Feb. 1, 2006
Public Citizen Urges Congress to Restore Accountability in Oil and Gas Markets
Tyson Slocum, Acting Director of Public Citizen’s Critical Mass Energy Program, Testifies Today Before Senate Committee
WASHINGTON, D.C. – Record oil company profits are partially the result of uncompetitive markets created by too many recent mergers combined with lax government regulations, leading consumers to be gouged at the pumps, Public Citizen told lawmakers today in testimony before the Senate Committee on the Judiciary. The national consumer group called on Congress to investigate uncompetitive practices by oil companies, curb energy companies’ price-gouging by implementing a windfall profits tax and enact strong fuel economy standards to curb demand and save the environment.
Since the 1990s, more than 2,600 mergers have been approved in the U.S. petroleum industry, resulting in just a few companies controlling a significant amount of America’s gasoline, squelching competition and leading consumers to pay more at the pump, Tyson Slocum, acting director of Public Citizen’s Critical Mass Energy Program, told lawmakers. In addition, an increasing share of energy trading has been moving from regulated markets and into unregulated exchanges, allowing companies and hedge funds to escape federal oversight and more easily manipulate the energy market.

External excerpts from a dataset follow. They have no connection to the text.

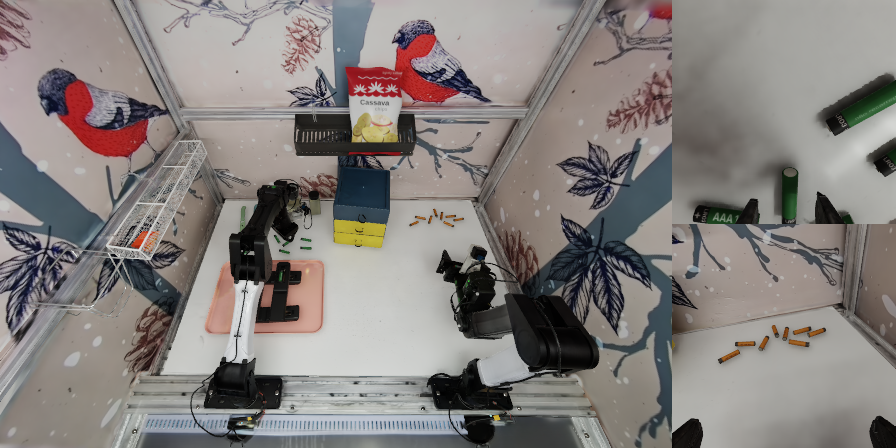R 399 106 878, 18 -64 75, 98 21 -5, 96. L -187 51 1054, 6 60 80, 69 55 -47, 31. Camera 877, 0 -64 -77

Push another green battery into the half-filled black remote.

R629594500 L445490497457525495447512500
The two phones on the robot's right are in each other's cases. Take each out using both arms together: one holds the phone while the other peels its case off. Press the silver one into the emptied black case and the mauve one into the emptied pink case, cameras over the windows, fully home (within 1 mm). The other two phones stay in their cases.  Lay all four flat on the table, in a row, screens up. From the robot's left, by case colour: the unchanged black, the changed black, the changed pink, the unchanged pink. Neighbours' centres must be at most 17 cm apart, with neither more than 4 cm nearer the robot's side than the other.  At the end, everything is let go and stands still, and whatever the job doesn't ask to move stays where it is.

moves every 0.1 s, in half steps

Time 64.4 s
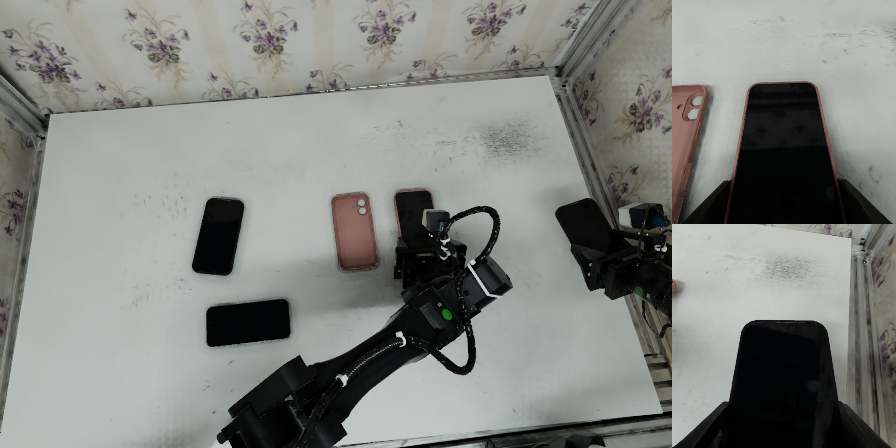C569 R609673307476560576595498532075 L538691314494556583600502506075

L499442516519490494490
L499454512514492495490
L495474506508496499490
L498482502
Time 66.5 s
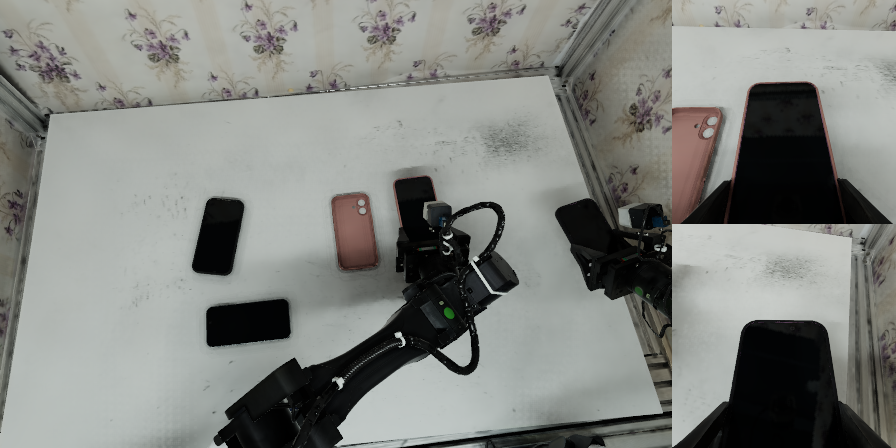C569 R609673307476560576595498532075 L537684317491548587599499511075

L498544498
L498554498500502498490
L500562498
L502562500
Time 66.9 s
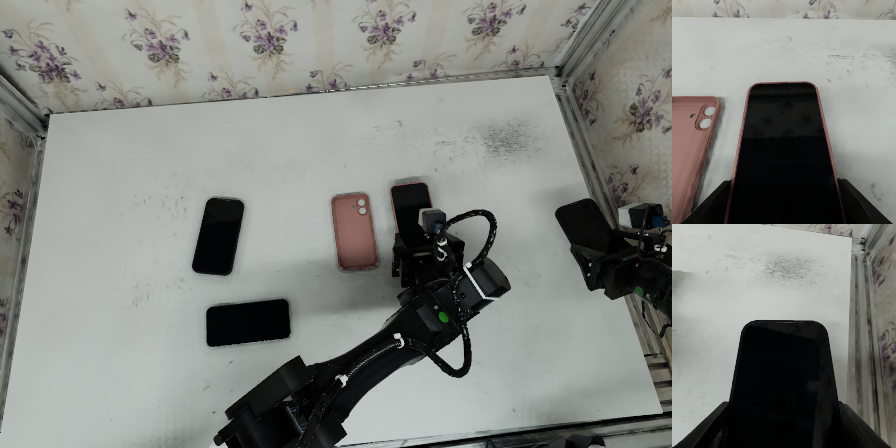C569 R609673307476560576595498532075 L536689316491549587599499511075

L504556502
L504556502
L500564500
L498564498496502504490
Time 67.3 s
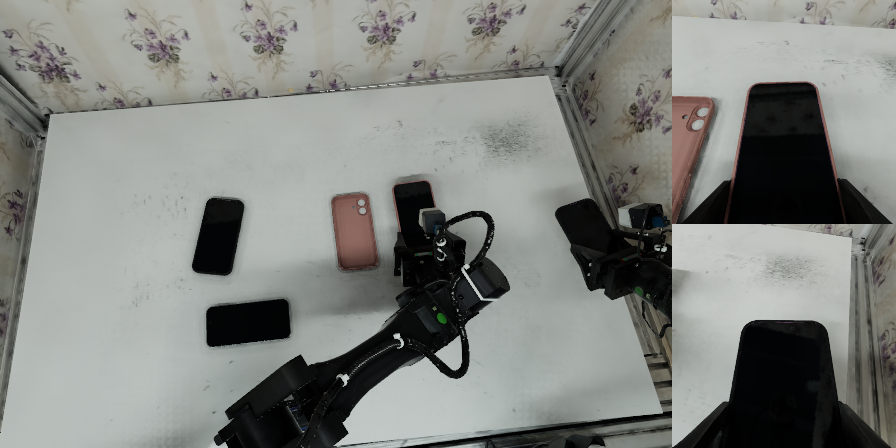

Public Citizen also noted that oil companies downplay these record profits by calculating profits differently when they communicate with Wall Street and shareholders. When speaking to lawmakers and the general public, the oil industry highlights the small profit margins (typically around 8 to 10 percent) that measuring net income as a share of total revenues produces.
But that’s not the measurement ExxonMobil uses when talking to investors and Wall Street. For example, the company’s 2004 annual report reads: “ExxonMobil believes that return on average capital employed is the most relevant metric for measuring financial performance in a capital-intensive industry such as” petroleum [emphasis added]. In 2005, ExxonMobil enjoyed a 30 percent return on average capital employed, meaning the company’s profit margin can clearly sustain a windfall profits tax.
Slocum also questioned oil companies’ recent excuse that the weather is to blame for high gas prices. Despite the fact that oil and gasoline prices were rising long before Hurricane Katrina, the oil industry still continues to falsely use the weather as an excuse for its record-breaking profits (ExxonMobil set another record Monday, reporting $36.1 billion in profits in 2005). To protect consumers from future pricing abuse, Congress should:
- Implement a windfall profits tax and close loopholes allowing oil companies to escape paying adequate royalties;
- Launch an immediate investigation, including the use of subpoena, into uncompetitive practices by oil companies;
- Strengthen anti-trust laws by empowering the Federal Trade Commission to crack down on unilateral withholding of supplies and other non-collusive anti-competitive actions by oil companies;
- Re-regulate energy trading exchanges to restore transparency; and
- Improve fuel economy standards to reduce demand.
“Billions of gallons of gasoline could be saved if significant fuel economy increases were mandated. There is a direct connection between the record profits enjoyed by oil companies and the record high prices Americans are paying for gasoline, home heating oil and natural gas,” said Slocum. “The facts show that part of these record profits are the result of price-gouging. It is up to Congress and the White House to ignore the $55 million in campaign contributions they’ve received from the industry and step in to protect consumers.”